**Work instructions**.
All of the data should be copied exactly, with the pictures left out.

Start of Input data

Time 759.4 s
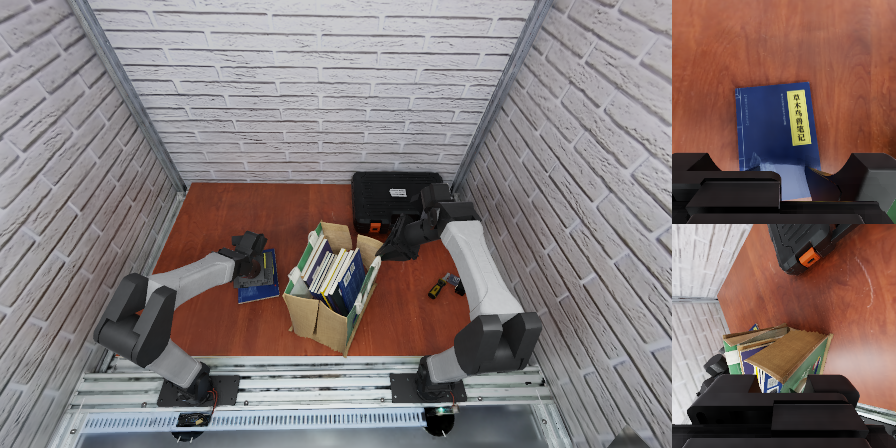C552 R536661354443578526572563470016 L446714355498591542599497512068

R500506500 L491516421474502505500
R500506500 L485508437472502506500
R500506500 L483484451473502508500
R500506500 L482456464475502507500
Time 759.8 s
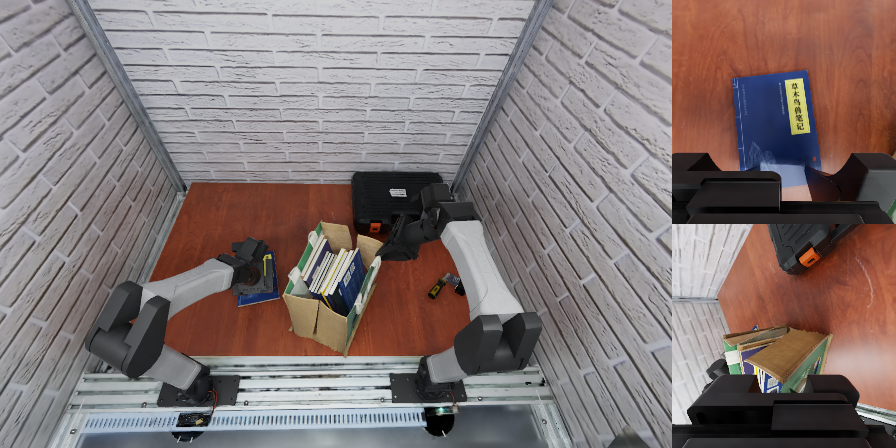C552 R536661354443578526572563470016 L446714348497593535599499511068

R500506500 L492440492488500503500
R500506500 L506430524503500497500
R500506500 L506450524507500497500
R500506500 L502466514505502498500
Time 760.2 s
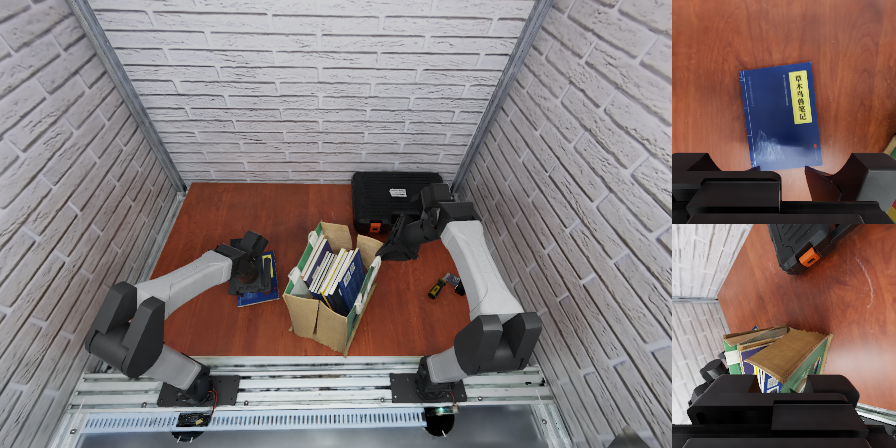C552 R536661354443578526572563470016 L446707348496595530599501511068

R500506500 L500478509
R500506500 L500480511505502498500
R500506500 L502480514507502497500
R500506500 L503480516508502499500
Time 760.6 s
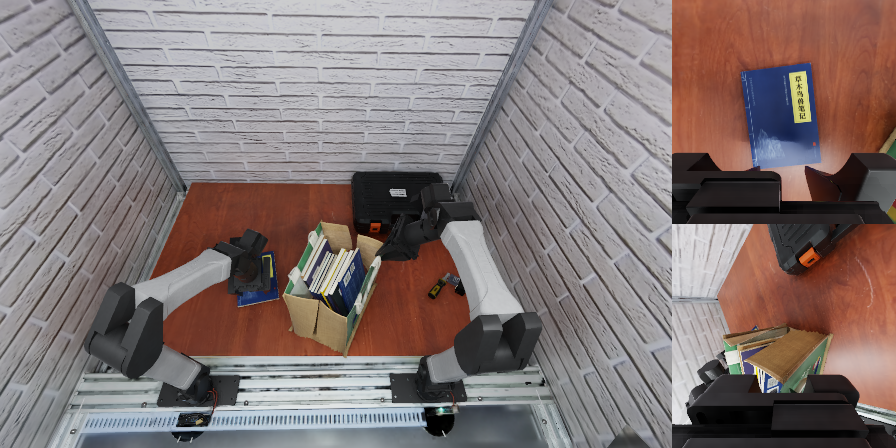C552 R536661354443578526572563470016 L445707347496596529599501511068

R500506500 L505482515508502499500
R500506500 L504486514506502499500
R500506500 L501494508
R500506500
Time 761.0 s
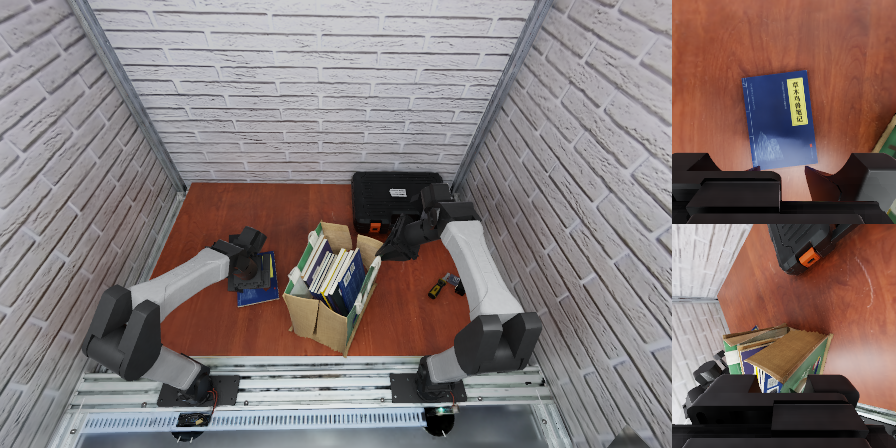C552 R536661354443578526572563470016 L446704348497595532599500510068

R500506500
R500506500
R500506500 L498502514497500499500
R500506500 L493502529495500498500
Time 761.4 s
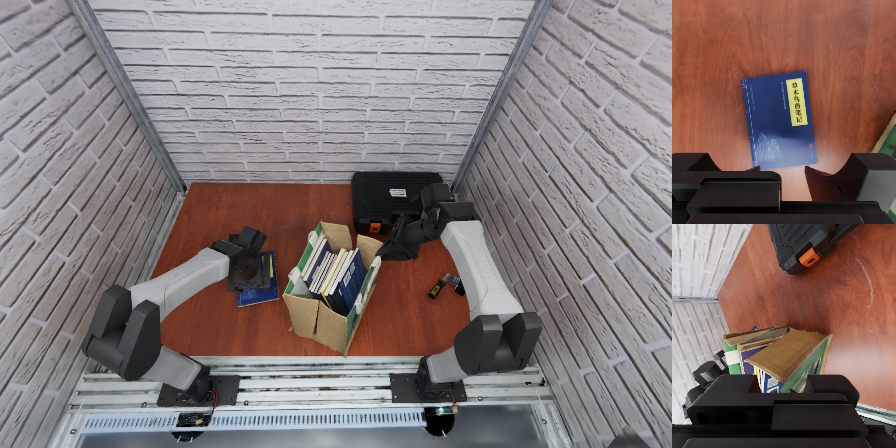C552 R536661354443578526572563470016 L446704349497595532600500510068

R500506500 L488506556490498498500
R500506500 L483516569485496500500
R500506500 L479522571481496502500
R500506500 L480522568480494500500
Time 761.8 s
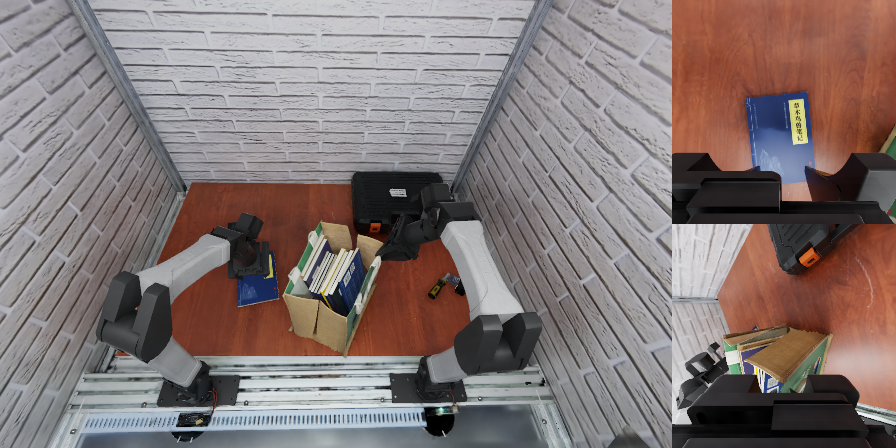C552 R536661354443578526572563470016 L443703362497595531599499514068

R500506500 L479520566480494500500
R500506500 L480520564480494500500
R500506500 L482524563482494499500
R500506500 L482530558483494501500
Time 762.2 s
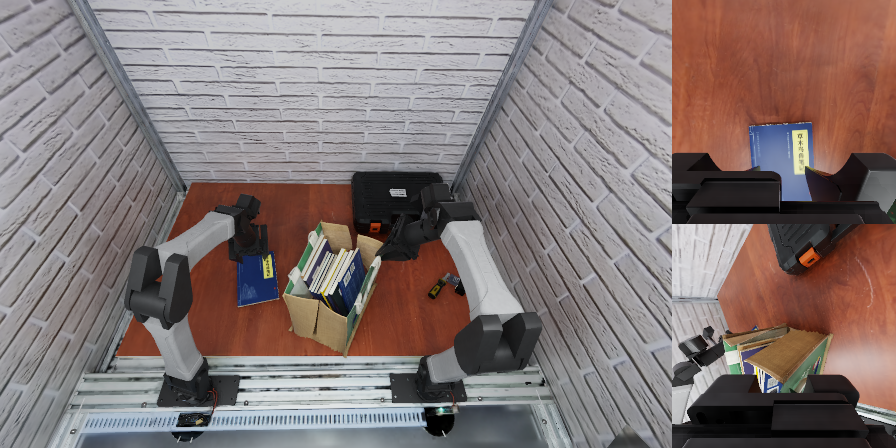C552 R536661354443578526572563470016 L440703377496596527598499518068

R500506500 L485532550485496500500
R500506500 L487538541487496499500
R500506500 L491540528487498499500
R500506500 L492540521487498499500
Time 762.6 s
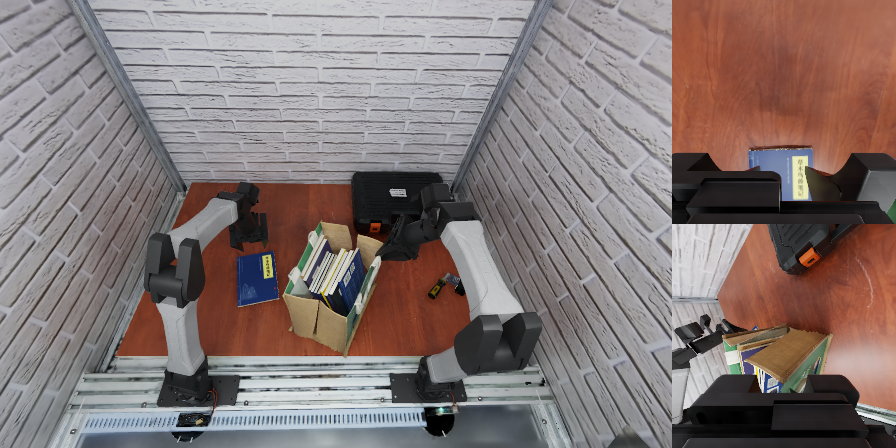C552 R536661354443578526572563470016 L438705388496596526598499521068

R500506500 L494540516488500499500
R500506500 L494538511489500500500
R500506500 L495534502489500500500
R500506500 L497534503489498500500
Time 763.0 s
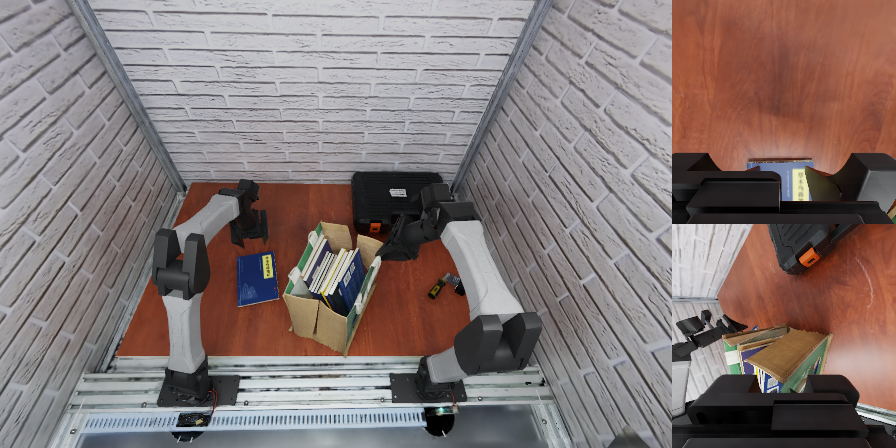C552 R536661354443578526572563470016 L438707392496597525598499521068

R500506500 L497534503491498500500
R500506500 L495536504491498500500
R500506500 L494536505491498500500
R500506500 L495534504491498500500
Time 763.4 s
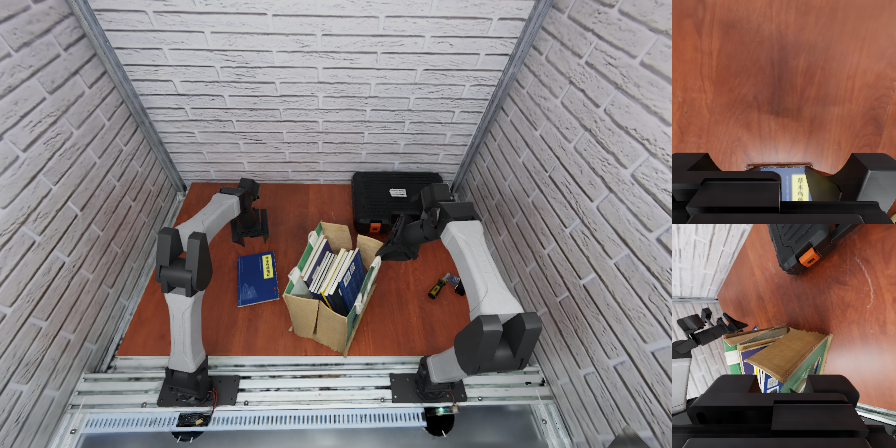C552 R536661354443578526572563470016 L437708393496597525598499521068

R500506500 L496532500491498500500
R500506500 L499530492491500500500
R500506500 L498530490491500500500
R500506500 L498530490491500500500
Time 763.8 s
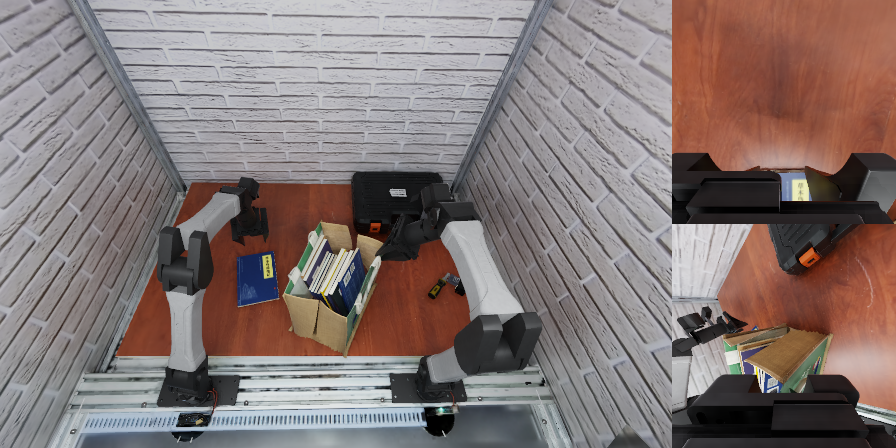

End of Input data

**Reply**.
Time 759.4 s
C552 R536661354443578526572563470016 L446714355498591542599497512068

R500506500 L491516421474502505500
R500506500 L485508437472502506500
R500506500 L483484451473502508500
R500506500 L482456464475502507500
Time 759.8 s
C552 R536661354443578526572563470016 L446714348497593535599499511068

R500506500 L492440492488500503500
R500506500 L506430524503500497500
R500506500 L506450524507500497500
R500506500 L502466514505502498500
Time 760.2 s
C552 R536661354443578526572563470016 L446707348496595530599501511068

R500506500 L500478509
R500506500 L500480511505502498500
R500506500 L502480514507502497500
R500506500 L503480516508502499500
Time 760.6 s
C552 R536661354443578526572563470016 L445707347496596529599501511068

R500506500 L505482515508502499500
R500506500 L504486514506502499500
R500506500 L501494508
R500506500
Time 761.0 s
C552 R536661354443578526572563470016 L446704348497595532599500510068

R500506500
R500506500
R500506500 L498502514497500499500
R500506500 L493502529495500498500
Time 761.4 s
C552 R536661354443578526572563470016 L446704349497595532600500510068

R500506500 L488506556490498498500
R500506500 L483516569485496500500
R500506500 L479522571481496502500
R500506500 L480522568480494500500
Time 761.8 s
C552 R536661354443578526572563470016 L443703362497595531599499514068

R500506500 L479520566480494500500
R500506500 L480520564480494500500
R500506500 L482524563482494499500
R500506500 L482530558483494501500
Time 762.2 s
C552 R536661354443578526572563470016 L440703377496596527598499518068

R500506500 L485532550485496500500
R500506500 L487538541487496499500
R500506500 L491540528487498499500
R500506500 L492540521487498499500
Time 762.6 s
C552 R536661354443578526572563470016 L438705388496596526598499521068

R500506500 L494540516488500499500
R500506500 L494538511489500500500
R500506500 L495534502489500500500
R500506500 L497534503489498500500
Time 763.0 s
C552 R536661354443578526572563470016 L438707392496597525598499521068

R500506500 L497534503491498500500
R500506500 L495536504491498500500
R500506500 L494536505491498500500
R500506500 L495534504491498500500
Time 763.4 s
C552 R536661354443578526572563470016 L437708393496597525598499521068

R500506500 L496532500491498500500
R500506500 L499530492491500500500
R500506500 L498530490491500500500
R500506500 L498530490491500500500
Time 763.8 s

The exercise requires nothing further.